Mary Frances and the war

The saint is especially venerated by the Neapolitan people, who today turn to her for all kinds of graces and invoked her protection during World War II.

It is said that during the World War, the Saint protected the people's homes from the fury of destruction.

Other Neapolitan fertility rites

In the writings that have handed down these traditions for centuries, two other fertility chairs are recounted: the one in the chapel of St. Thomas Aquinas in the church of Santa Maria della Sanità and a second, in the church of Santa Maria della Catena, on Santa Lucia Street, but we also find such rituals in other parts of Naples.

The cult of Venus in Piedigrotta

In Piedigrotta, in ancient times there was the cult of "Venus Genetrix," practiced by brides invoking fertility through the effect of powerful aphrodisiacs.

In the third century A.D., the celebration of the Virgin took the place of bacchanals (Roman festivities with a propitiatory background), but retained some colorful features such as floats, fireworks and singing.

Today the effigy of the madonna is kept inside the church, here women hoping to find husbands or pregnant women pay homage to her with ex-votos in the shape of a slipper: the so-called "scarpunciello d'a Maronna."

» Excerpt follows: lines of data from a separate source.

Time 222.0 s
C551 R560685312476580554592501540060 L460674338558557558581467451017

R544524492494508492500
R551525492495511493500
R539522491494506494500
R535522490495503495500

It is in this magical and spiritual continuity between the pagan and Christian worlds that the celebrations of "Our Lady of Piedigrotta" are held.

The kiss at St. Raphael's

There is also the traditional "vaso a 'o pesce 'e San Rafèle," Italian for "kissing the fish of St. Raphael. The saint, in a scene from the Book of Tobias, is depicted holding a fish, considered by Naples, a city of the sea, to be a symbol of virility, so in the Church of San Raffaele in Materdei women go to kiss the statue of the saint.

Donna Concetta in the Fontanelle Cemetery

Among the many capuzzelle, as Neapolitans like to call the skulls of the Fontanelle Cemetery in Naples, there is that of Woman Concetta: According to the ritual one must caress it to receive the gift of fertility.